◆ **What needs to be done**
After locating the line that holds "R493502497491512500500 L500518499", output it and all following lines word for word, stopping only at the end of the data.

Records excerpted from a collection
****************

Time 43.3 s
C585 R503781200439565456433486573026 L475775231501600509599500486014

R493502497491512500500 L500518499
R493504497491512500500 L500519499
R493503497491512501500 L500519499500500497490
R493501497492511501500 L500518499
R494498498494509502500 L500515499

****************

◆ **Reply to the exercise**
R493502497491512500500 L500518499
R493504497491512500500 L500519499
R493503497491512501500 L500519499500500497490
R493501497492511501500 L500518499
R494498498494509502500 L500515499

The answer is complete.